Intro

Garbage collection (GC) was invented to reduce the burden of memory management - one you’d be (painfully?) familiar with if you ever programmed in a language requiring manual memory management like C++.

The premise was that you could let the runtime manage memory so the developer can spend more time on the core application concerns.

GC was in fact invented back in the 1950s for LISP, as such there has been decades of research on this topic. Modern GC algorithms like ZGC or C4 are very good, however, there can be niche situations where even these cannot offer an acceptable SLA.

Generally, GC-less programming techniques are mostly employed on the application hot-path, the latency-sensitive part of the code which gets called after program initialization.

We look at some example techniques below.

Reusable object

It goes without saying, if you want GC-less code, then you need to allocate less! But how do you achieve that if you are programming, for example, an event processing application where events are modeled as objects?

You can avoid generating new objects simply by reusing them for the lifecycle of your application. This is very straightforward for objects which have a static size:

public interface CancelRequest {
    public long getAccountID();
    public UUID orderToCancel();
}

The above interface implies that a CancelRequest will be made up of a long and a UUID - which are 8+16=24 bytes long. Once allocated, this request will always take up 24 bytes on the heap + object header overhead.

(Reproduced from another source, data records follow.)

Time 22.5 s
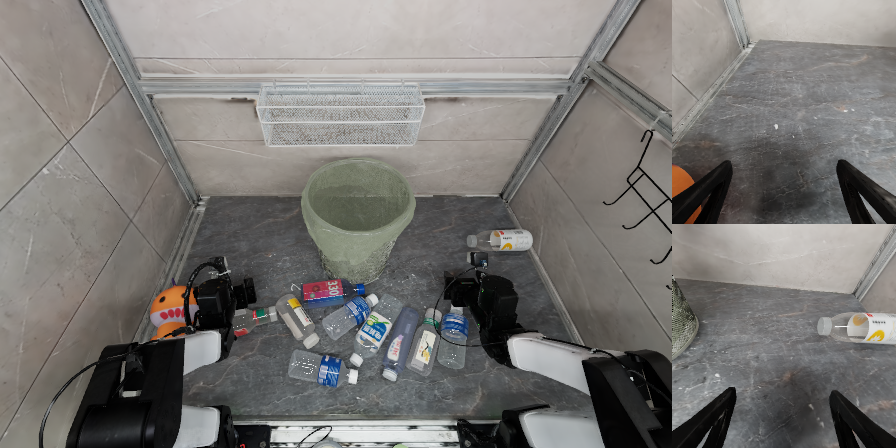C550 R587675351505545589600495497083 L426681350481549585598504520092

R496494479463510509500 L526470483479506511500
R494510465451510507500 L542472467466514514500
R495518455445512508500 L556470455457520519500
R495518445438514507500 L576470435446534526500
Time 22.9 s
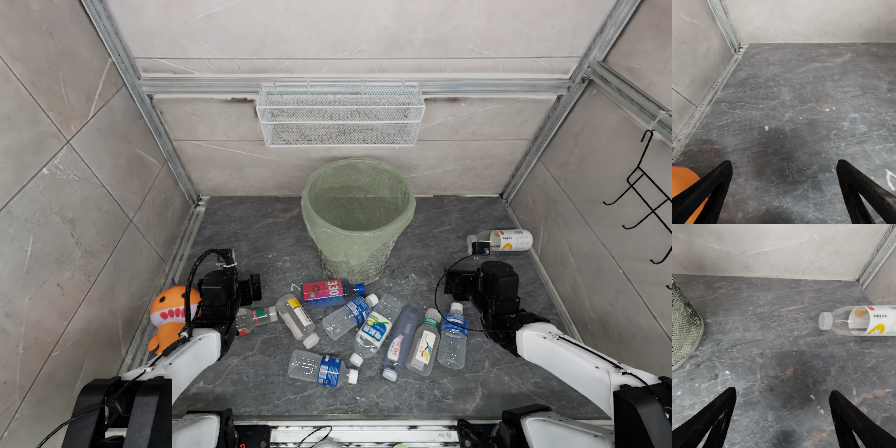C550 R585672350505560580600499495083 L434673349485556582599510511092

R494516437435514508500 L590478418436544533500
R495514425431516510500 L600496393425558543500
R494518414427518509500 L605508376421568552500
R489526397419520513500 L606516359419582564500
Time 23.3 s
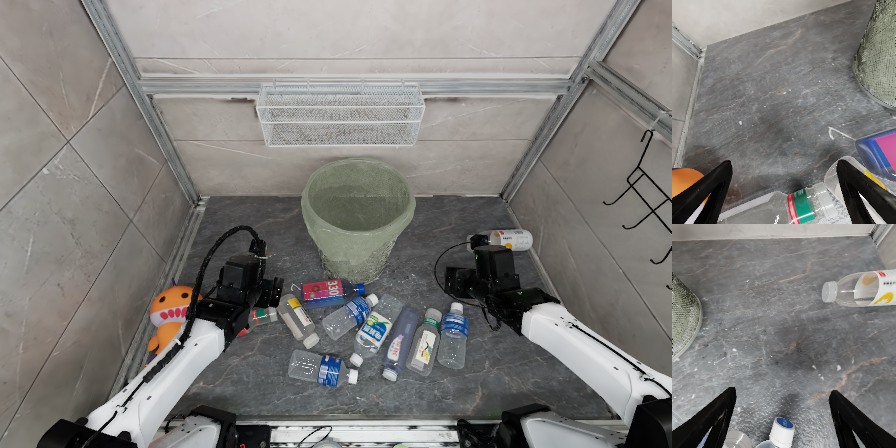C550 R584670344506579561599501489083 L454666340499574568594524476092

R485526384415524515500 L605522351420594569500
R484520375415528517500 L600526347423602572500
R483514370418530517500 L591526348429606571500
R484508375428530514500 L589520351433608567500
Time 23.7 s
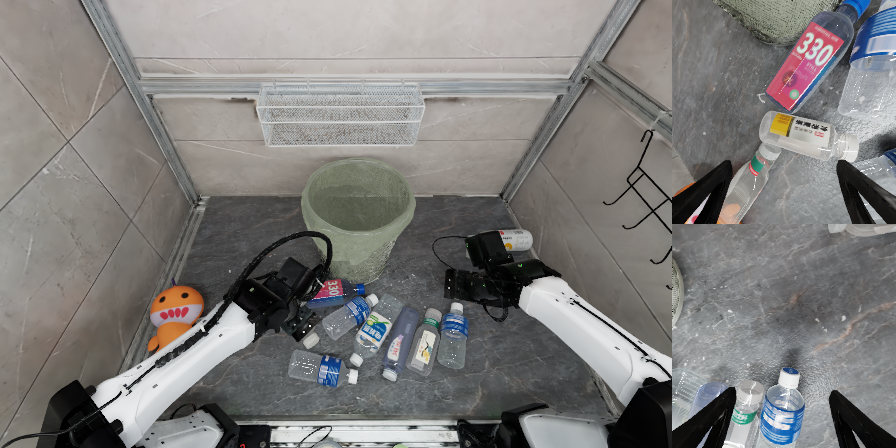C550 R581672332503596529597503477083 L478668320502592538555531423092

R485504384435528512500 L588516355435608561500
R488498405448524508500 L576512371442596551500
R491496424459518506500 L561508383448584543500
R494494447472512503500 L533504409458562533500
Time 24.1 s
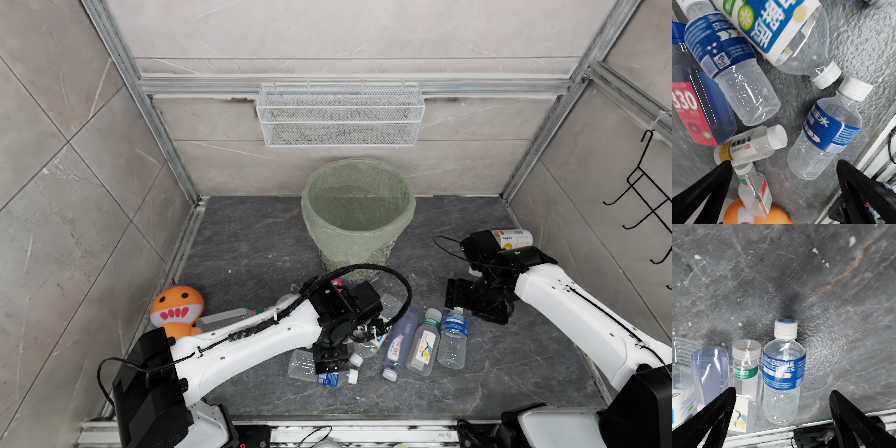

As the object is mutable, you can simply write into it from your input layer, process it and then use it again for the next time a request of the same type comes in.

Variable sized objects

Of course, it gets more tricky. Some objects are inherently a non-fixed size, usually because they contain collections.

With these, we want to pre-size to a target size as early as we can, and where we cannot, allow them to inflate to their steady-state size and never compress them back down.

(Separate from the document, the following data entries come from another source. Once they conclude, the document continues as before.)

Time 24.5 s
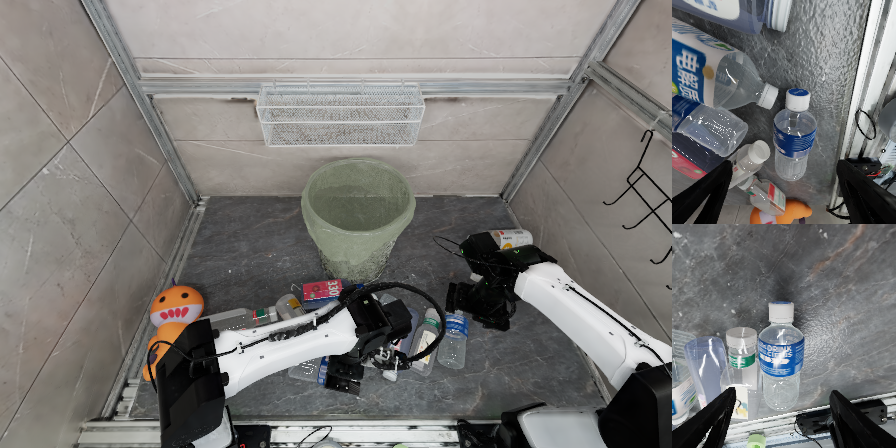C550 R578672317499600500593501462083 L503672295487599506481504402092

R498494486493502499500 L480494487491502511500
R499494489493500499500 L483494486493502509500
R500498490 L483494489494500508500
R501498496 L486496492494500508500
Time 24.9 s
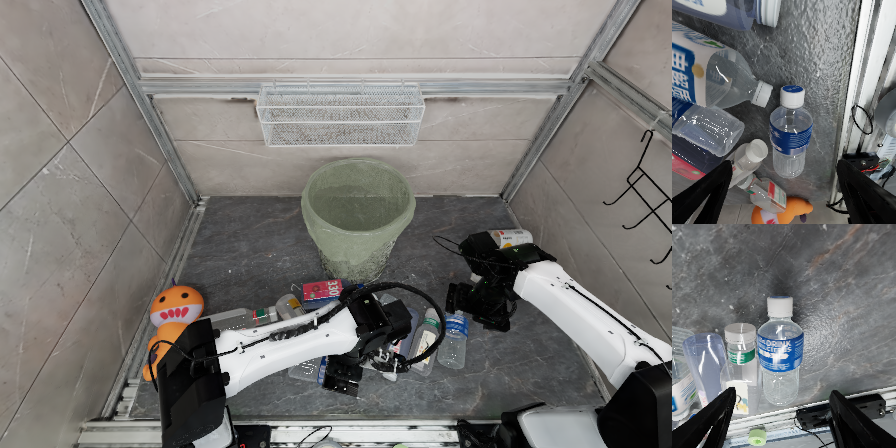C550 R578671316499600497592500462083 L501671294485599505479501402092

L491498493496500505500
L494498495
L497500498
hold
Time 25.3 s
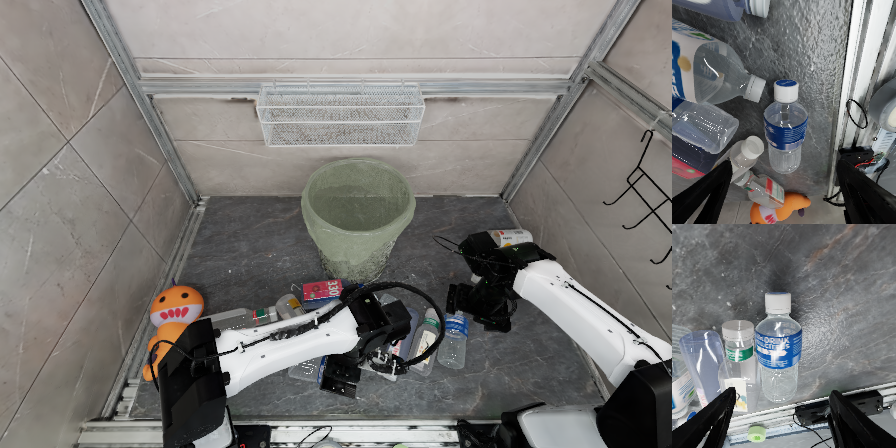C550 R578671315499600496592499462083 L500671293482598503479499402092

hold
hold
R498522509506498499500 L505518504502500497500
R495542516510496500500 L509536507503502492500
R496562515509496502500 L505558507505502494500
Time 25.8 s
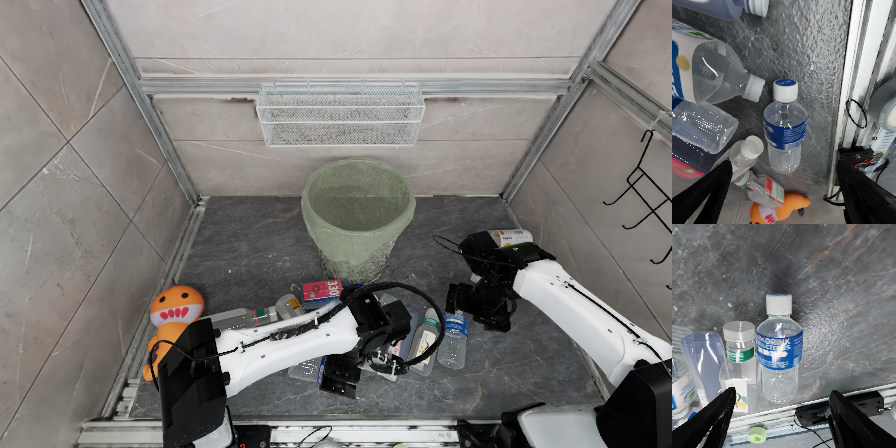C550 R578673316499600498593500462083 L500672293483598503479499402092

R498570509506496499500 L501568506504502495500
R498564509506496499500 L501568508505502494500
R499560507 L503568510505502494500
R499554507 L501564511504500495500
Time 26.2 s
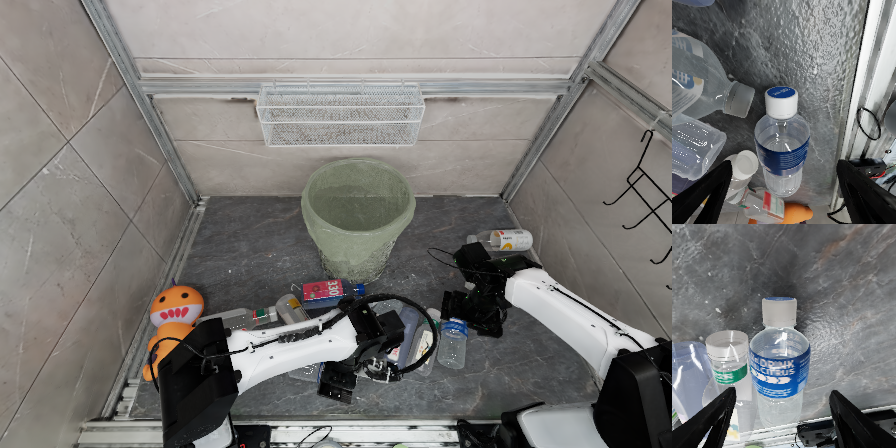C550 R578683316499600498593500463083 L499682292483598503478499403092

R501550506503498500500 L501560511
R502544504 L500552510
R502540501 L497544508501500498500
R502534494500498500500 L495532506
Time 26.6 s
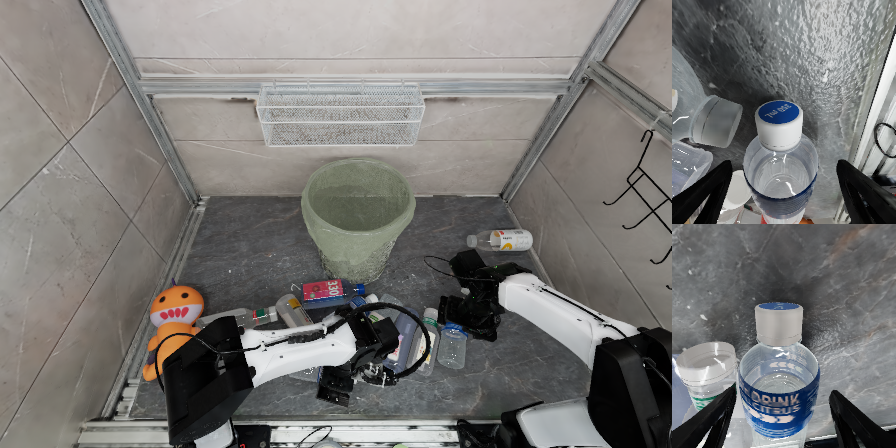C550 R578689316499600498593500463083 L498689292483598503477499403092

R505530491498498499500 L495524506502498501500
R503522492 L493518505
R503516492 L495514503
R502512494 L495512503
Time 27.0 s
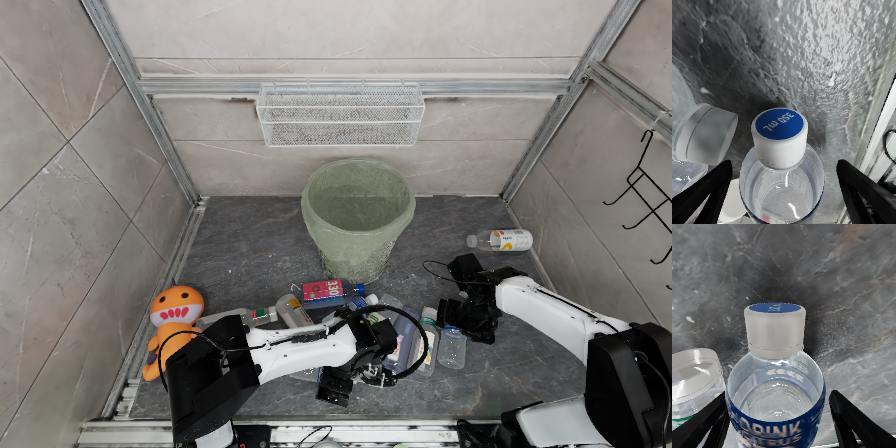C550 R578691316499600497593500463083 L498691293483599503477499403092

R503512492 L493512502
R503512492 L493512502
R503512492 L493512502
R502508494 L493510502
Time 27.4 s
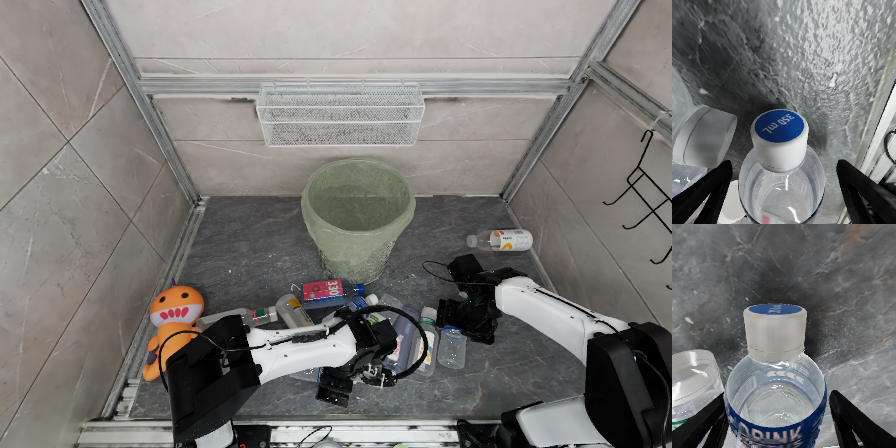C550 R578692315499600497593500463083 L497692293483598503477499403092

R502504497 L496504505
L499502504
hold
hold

Consider the following example. We allow clients to send a cancel request with a variable number of order IDs.

We can presize the ordersToCancel list to a maximum size, or, simply allow it to increase to the maximum during the lifetime of the application. The reset would simply “clear” the collection - but not resize it down (see for example java.util.ArrayList.clear())

public interface CanceAlllRequest {
    public long getAccountID();
    public List<UUID> ordersToCancel();
    void reset();
}

This fundamentally relies on the notion of the underlying data structure being wrapped - think about how an java.util.ArrayList wraps an array, but contains a variable called private int size because the size of the ArrayList is not the same as the size of the array which is backing it.

The underlying array can continue to grow until it reaches a steady state.

It’d be prudent to have validation stopping it from growing forever - e.g. in our example, we could have validation enforcing an upper bound number of orders which can be canceled in one request.

Collections of objects

The above example missed an important dimension - while we are reusing the same backing array in e.g. an ArrayList when we clear() it, the clear() function will null out any references stored in the array.

This would mean that objects being pointed to by the collection may then be garbage collected (assuming no other references to them exist), not desirable in a GC free app.

If we have a collection of mutable objects which we want to reuse, we have to write a custom collection class.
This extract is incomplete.